Step 7: Loop continues

append token
update KV cache
run forward pass again

This repeats until:

max tokens reached
stop token generated

3. Why GPU is critical (real explanation)

LLMs are fundamentally linear algebra machines.

Core operation:

Matrix × Matrix → Matrix

CPU vs GPU (practical view)

Feature	CPU	GPU
Cores	Few (powerful)	Thousands (parallel)
Best at	Logic, branching	Matrix math
LLM inference	Slow	Fast

Why GPU wins

Each layer requires:

millions to billions of multiplications
highly parallel operations

GPU executes these in parallel → massive speedup.

Real-world intuition

Imagine:

CPU = 8 workers doing heavy tasks
GPU = 5000 workers doing small tasks simultaneously

LLMs prefer many small parallel operations → GPU wins.

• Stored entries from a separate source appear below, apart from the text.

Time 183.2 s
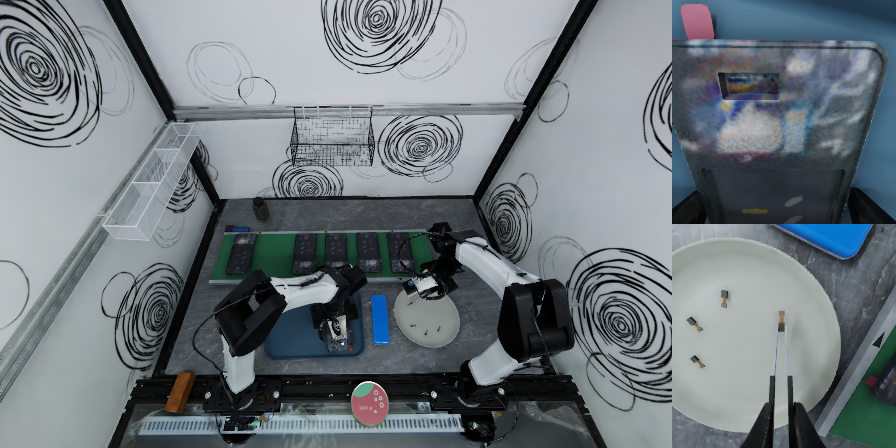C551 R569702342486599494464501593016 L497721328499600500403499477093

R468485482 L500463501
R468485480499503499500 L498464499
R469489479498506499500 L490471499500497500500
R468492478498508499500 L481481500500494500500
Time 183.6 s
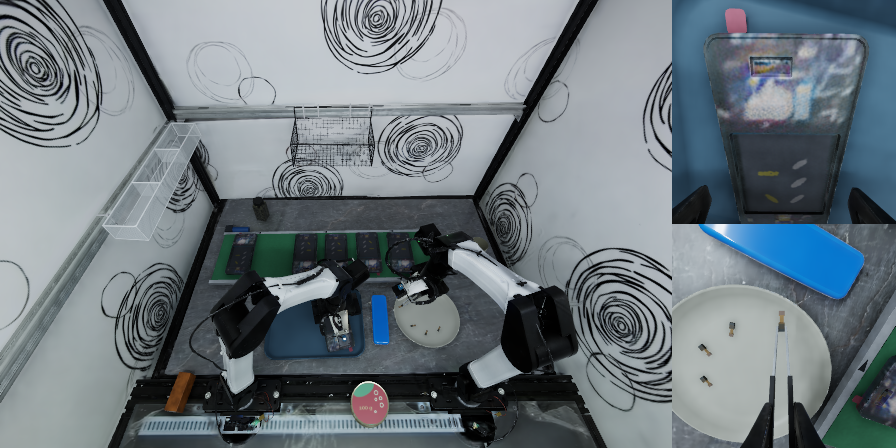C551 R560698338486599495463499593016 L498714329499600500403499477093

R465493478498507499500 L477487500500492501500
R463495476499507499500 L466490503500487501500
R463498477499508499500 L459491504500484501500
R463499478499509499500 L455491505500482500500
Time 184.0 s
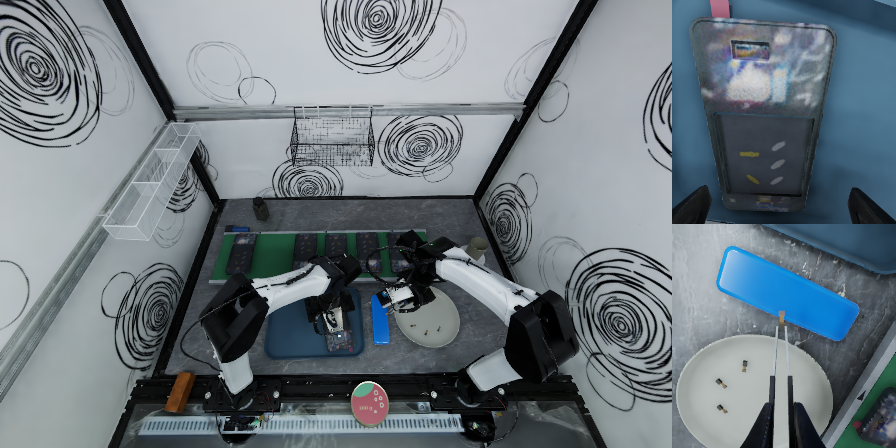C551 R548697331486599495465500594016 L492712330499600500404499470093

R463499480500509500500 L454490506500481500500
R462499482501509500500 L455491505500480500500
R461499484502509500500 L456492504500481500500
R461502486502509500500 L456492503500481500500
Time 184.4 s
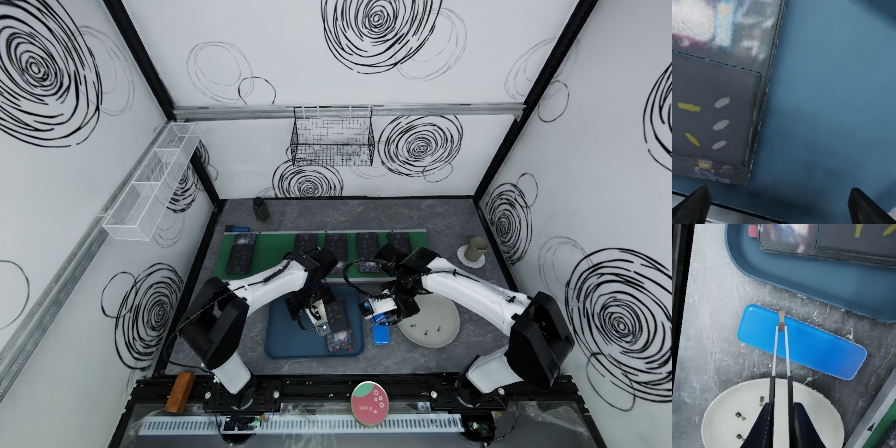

4. CPU: technically enough, practically limiting

Yes, CPU can:

load model
run inference
generate output

But the problem is latency.

Example

If:

1 token = 400 ms
80 tokens = 32 seconds

That’s just for generation—not including prompt processing.

Where CPU still makes sense

local experimentation
offline batch jobs
CI pipelines
small models (≤3B)

Where CPU fails

chat apps
real-time APIs
long prompts
concurrent users

👉 Key insight:

CPU is functionally correct, but not experience-friendly.

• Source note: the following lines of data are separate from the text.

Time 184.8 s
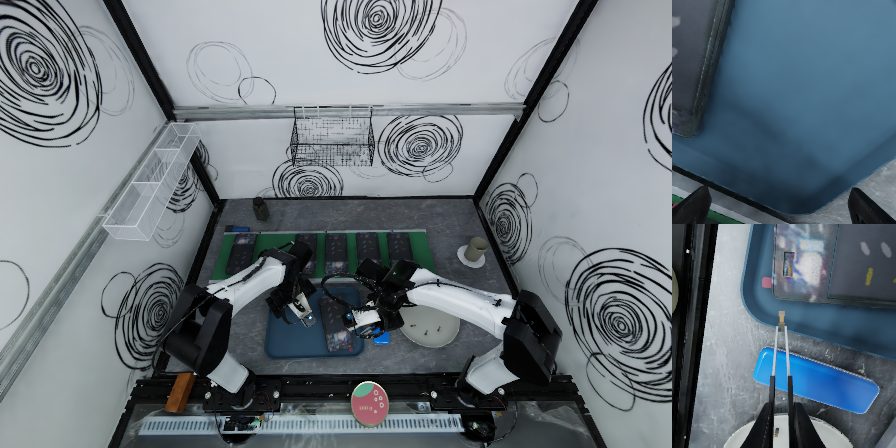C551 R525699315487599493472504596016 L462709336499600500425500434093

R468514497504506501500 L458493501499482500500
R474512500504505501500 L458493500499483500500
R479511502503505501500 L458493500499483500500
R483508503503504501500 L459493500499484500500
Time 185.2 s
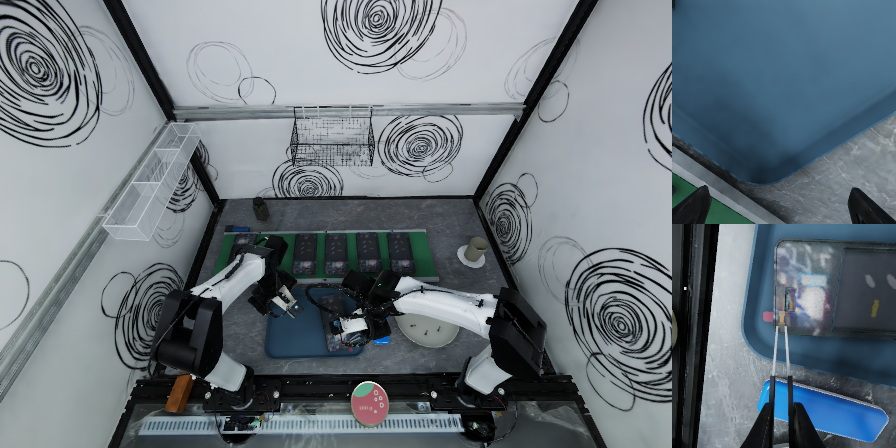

5. Memory breakdown (often misunderstood)

Developers often think only about model size.

That’s incorrect.

Memory components

1. Model weights

largest chunk
depends on quantization

2. KV Cache (VERY IMPORTANT)

Stores past tokens for attention.

Formula intuition:

Memory ∝ tokens × layers × hidden_size

Long prompts → huge memory growth.

3. Runtime overhead

buffers
tensors
allocator

4. System overhead

OS
background processes

👉 Real takeaway:

A 4GB model may require 6–8GB system memory in practice.

6. Why Q4 is the default starting point

Q4 = 4-bit quantization

What it does

compress weights
reduce memory
improve speed

Why developers start with Q4

fits in laptops
works without high-end GPU
faster load time
"good enough" for most tasks

Example

Model	FP16	Q4
7B	~14GB	~4GB

That’s a 3–4× reduction.

7. Does Q4 reduce accuracy?

Short answer: yes, but often acceptable.

What actually degrades

reasoning depth (slightly)
long-chain logic
rare edge cases

What usually stays fine

chat
summarization
coding assistance
general Q&A

Why this happens

Lower precision → information loss in weights.

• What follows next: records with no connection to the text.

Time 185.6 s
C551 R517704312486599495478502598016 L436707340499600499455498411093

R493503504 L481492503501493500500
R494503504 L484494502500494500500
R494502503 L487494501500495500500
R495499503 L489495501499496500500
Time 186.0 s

But modern quantization methods preserve most signal.

Practical guideline

Use case	Recommended
Laptop dev	Q4
Balanced	Q5/Q6
High quality	Q8 / FP16

8. Easiest ways to run models locally

1. Ollama (best starting point)

ollama run llama3

Pros:

minimal setup
auto model management
local API

2. LM Studio

GUI-based
good for testing
built-in server mode

3. llama.cpp

lightweight
CPU-friendly
supports GGUF

4. Transformers (Python)

from transformers import AutoTokenizer, AutoModelForCausalLM

model = AutoModelForCausalLM.from_pretrained(
    "meta-llama/Llama-3.1-8B-Instruct",
    device_map="auto"
)

Pros:

maximum flexibility
integration with ML pipelines

Cons:

more setup

5. vLLM / TGI (production)

Use when:

serving APIs
multiple users
need batching

9. Execution flow diagram

10. Why generation feels slow (core insight)

LLMs generate one token at a time.

Not a full sentence.

Not a paragraph.

This is why:

latency is visible
CPU feels painful
GPU improves experience dramatically

11. Real-world performance comparison

Setup	Experience
CPU VM	Slow, usable for testing
Laptop GPU	Smooth, interactive
Server GPU	Production ready

12. Common mistakes developers make

Ignoring KV cache memory
Using huge context unnecessarily
Assuming model size == total memory
Running large models on weak VMs
Ignoring disk speed

13. Recommended developer workflow

Step 1: Start simple

Ollama
Q4 model

Step 2: Validate use case

prompts
latency

Step 3: Measure

memory
tokens/sec

Step 4: Optimize

move to GPU
increase quantization quality

14. Final takeaway

Running an LLM locally is not magic—it’s a pipeline of:

loading weights
running matrix operations
generating tokens sequentially

CPU can run models, but GPU makes them usable.

Q4 makes models accessible, even on limited hardware.

The best approach:

Start small → validate → scale hardware → optimize

Focus less on infrastructure perfection and more on building real use cases.